2026 suddenly went from a very bleak year for film with remake after remake and unoriginal idea after unoriginal idea flooding the cinemas but in a moment we suddenly have two of the years biggest horror movies dropping at the same time and the landscape has changed forever.
Hollywood has ran off familiarity for many years pumping sequels, remakes and any other cash grab they possibly can linking to an old well known franchises whilst throwing cash at marketing campaigns that capitalise on our nostalgia.
In steps two YouTubers who didn’t do any of that and delivered two of the most incredible horror movies that have been released for many, many years.

Obsession and Backrooms arrived to critical and fan acclaim and not only did they become profitable, they blew box-office numbers apart and outperformed every major studio release this calendar year and they don’t look like slowing down anytime soon.
Instead of the usual drop-off of box office numbers and attendance that you see with most films released Obsession refuses to slow down and is actually improving and keeping steady week on week which is unheard of.
Hollywood thinking has been blown apart and the success of these two movies was not an accident. These were fresh, personal and features that affected audiences on an emotional level which then turned into a viral conversation. Genuine discovery is as rare as marketing tool as you can get in an industry that relies on multi-million dollar marketing budgets but both of these films did just that, they organically appeared and grew beyond all realms of comprehension.
Chatter began and people suddenly wanted to go and see what all the fuss was about and after watching Obsession I came out of that theatre with chills, it was nothing short of a masterpiece and one of the best horrors I’ve seen in years. It spoke to audiences (and myself) on an emotional level and left me on tenterhooks throughout as discussed in my Obsession review.
Obsession and Backrooms are two very different horror movies with one transforming attachment style, insecurity and emotional fixation into a source of terror and the other ignoring a clear threat and giving audiences that sense of uncertainty and disorientation. What both films have in common though however are atmosphere and existential dread rather than convention monsters, spirits or any other typical horror movie entity.
Streaming, YouTube and other platforms have already started to steal the limelight from many Hollywood productions but when both of this years biggest film hits and not only horror movies but directed by YouTubers, the suits will have to sit up and pay attention.
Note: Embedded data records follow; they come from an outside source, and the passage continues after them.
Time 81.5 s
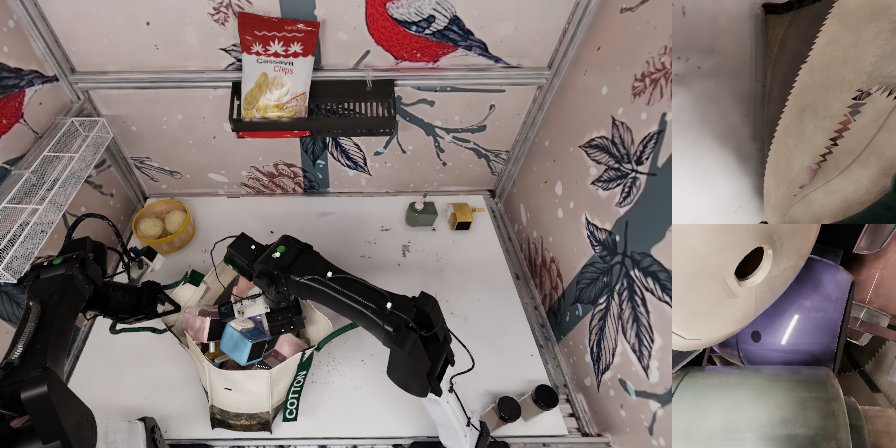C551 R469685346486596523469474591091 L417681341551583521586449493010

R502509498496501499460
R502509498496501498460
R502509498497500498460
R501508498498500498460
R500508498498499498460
No film-school or apprenticeships here just two YouTubers who know their audiences and delivered two solid films that have gripped the very generation they were catering their films to.
Long gone are the days when a big franchise could get people out of their houses and into their local cinemas, these types of horrors rewrite the rulebook and made two films so unbelievably hyped that curiosity to see if that hype was in fact true became too much to take. These films HAVE to be seen on the big screen and you’d be missing out if you didn’t.
Both films have left The Mandalorian and Grogu firmly in their review as both horrors have blown the box-office records and everything we knew about them wide open.
Internet culture is becoming mainstream cinema and both these films proved you don’t need superheroes, franchise sequels or billion dollar budgets to make a good movie.